Compte-rendu de la visite à l’Assemblée nationale

Le collectif Citoyens & Policiers a organisé, le samedi 31 mars dernier, une visite de l’Assemblée nationale en présence de nombreux interlocuteurs sensibles à sa démarche.

Après une déambulation guidée dans ce lieu solennel et symbolique du pacte républicain, durant laquelle des échanges informels ont déjà pu avoir lieu entre les participants, un débat autour des relations entre police et « jeunes des quartiers » a été organisé dans une salle de l’Assemblée.

Deux membres du collectif, un policier et une « civile », animent le débat. Les échanges commencent par un rapide tour de table pour présenter les intervenants : trois députés, Catherine Kamowski (LREM, Isère), Maud Petit (MoDem, Val-de-Marne) et Frédéric Descrozaille (LREM, Val-de-Marne), plusieurs membres des associations Espoir 18 (Paris) et Générations Femmes (Évry) ainsi qu’un jeune habitant de Seine-Saint-Denis, et cinq policiers.

Dès les présentations, la question mise au centre du débat est la suppression de la police de proximité, disparition jugée fatale par l’un des policiers. Tout au long de la discussion, ses collègues abonderont dans son sens.

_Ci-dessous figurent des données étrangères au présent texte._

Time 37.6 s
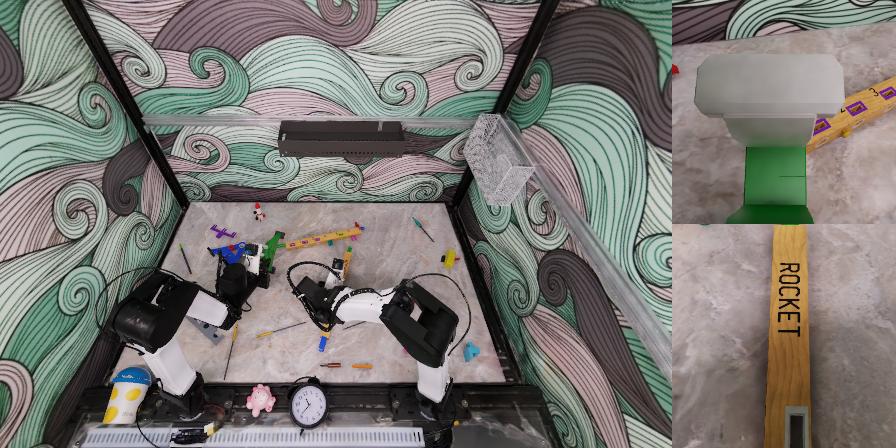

Le dernier intervenant à se présenter est M., un jeune homme de 19 ans, vu par le collectif comme un trait d’union entre les participants au débat : s’il a attaqué l’État en justice pour un contrôle qu’il juge discriminatoire, il souhaite aujourd’hui devenir cadet de la République. « J’ai utilisé ma colère pour la transformer en intelligence positive », dit-il. S’il sait que « des policiers font très bien leur travail », il déclare tout de même avoir « beaucoup de questions à leur poser ».

Dont acte ! Invité à le faire, il place d’entrée la question des contrôles d’identité au centre du débat.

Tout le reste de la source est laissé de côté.